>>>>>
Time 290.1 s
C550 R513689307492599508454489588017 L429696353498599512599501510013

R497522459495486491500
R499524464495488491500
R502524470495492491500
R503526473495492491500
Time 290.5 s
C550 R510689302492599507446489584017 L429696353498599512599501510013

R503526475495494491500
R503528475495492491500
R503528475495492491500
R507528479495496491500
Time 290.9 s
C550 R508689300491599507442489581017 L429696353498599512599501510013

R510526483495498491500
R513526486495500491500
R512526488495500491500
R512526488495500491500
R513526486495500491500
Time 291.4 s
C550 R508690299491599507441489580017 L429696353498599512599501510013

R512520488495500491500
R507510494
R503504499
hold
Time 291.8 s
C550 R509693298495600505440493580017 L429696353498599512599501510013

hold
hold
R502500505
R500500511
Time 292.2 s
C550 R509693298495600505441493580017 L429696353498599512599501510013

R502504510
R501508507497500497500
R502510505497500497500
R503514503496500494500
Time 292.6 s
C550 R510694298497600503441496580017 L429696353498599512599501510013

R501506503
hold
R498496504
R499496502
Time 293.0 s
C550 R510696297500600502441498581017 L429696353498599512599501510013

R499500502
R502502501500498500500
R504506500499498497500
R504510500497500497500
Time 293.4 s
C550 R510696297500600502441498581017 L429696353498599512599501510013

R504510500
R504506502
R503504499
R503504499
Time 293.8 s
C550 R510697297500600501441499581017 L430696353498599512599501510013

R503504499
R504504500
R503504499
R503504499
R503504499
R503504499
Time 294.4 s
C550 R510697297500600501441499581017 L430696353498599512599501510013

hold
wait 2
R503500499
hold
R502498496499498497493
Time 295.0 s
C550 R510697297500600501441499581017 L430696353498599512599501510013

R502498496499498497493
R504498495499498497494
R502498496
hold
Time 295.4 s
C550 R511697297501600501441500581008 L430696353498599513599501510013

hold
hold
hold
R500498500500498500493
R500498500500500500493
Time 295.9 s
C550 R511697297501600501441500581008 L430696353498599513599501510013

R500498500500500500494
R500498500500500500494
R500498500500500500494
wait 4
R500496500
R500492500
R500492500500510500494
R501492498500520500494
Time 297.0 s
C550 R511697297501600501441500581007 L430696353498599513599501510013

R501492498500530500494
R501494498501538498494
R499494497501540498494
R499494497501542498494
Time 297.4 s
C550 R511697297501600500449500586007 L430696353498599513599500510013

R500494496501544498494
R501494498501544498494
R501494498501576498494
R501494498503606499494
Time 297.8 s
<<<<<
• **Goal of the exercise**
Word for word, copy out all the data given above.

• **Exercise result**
Time 290.1 s
C550 R513689307492599508454489588017 L429696353498599512599501510013

R497522459495486491500
R499524464495488491500
R502524470495492491500
R503526473495492491500
Time 290.5 s
C550 R510689302492599507446489584017 L429696353498599512599501510013

R503526475495494491500
R503528475495492491500
R503528475495492491500
R507528479495496491500
Time 290.9 s
C550 R508689300491599507442489581017 L429696353498599512599501510013

R510526483495498491500
R513526486495500491500
R512526488495500491500
R512526488495500491500
R513526486495500491500
Time 291.4 s
C550 R508690299491599507441489580017 L429696353498599512599501510013

R512520488495500491500
R507510494
R503504499
hold
Time 291.8 s
C550 R509693298495600505440493580017 L429696353498599512599501510013

hold
hold
R502500505
R500500511
Time 292.2 s
C550 R509693298495600505441493580017 L429696353498599512599501510013

R502504510
R501508507497500497500
R502510505497500497500
R503514503496500494500
Time 292.6 s
C550 R510694298497600503441496580017 L429696353498599512599501510013

R501506503
hold
R498496504
R499496502
Time 293.0 s
C550 R510696297500600502441498581017 L429696353498599512599501510013

R499500502
R502502501500498500500
R504506500499498497500
R504510500497500497500
Time 293.4 s
C550 R510696297500600502441498581017 L429696353498599512599501510013

R504510500
R504506502
R503504499
R503504499
Time 293.8 s
C550 R510697297500600501441499581017 L430696353498599512599501510013

R503504499
R504504500
R503504499
R503504499
R503504499
R503504499
Time 294.4 s
C550 R510697297500600501441499581017 L430696353498599512599501510013

hold
wait 2
R503500499
hold
R502498496499498497493
Time 295.0 s
C550 R510697297500600501441499581017 L430696353498599512599501510013

R502498496499498497493
R504498495499498497494
R502498496
hold
Time 295.4 s
C550 R511697297501600501441500581008 L430696353498599513599501510013

hold
hold
hold
R500498500500498500493
R500498500500500500493
Time 295.9 s
C550 R511697297501600501441500581008 L430696353498599513599501510013

R500498500500500500494
R500498500500500500494
R500498500500500500494
wait 4
R500496500
R500492500
R500492500500510500494
R501492498500520500494
Time 297.0 s
C550 R511697297501600501441500581007 L430696353498599513599501510013

R501492498500530500494
R501494498501538498494
R499494497501540498494
R499494497501542498494
Time 297.4 s
C550 R511697297501600500449500586007 L430696353498599513599500510013

R500494496501544498494
R501494498501544498494
R501494498501576498494
R501494498503606499494
Time 297.8 s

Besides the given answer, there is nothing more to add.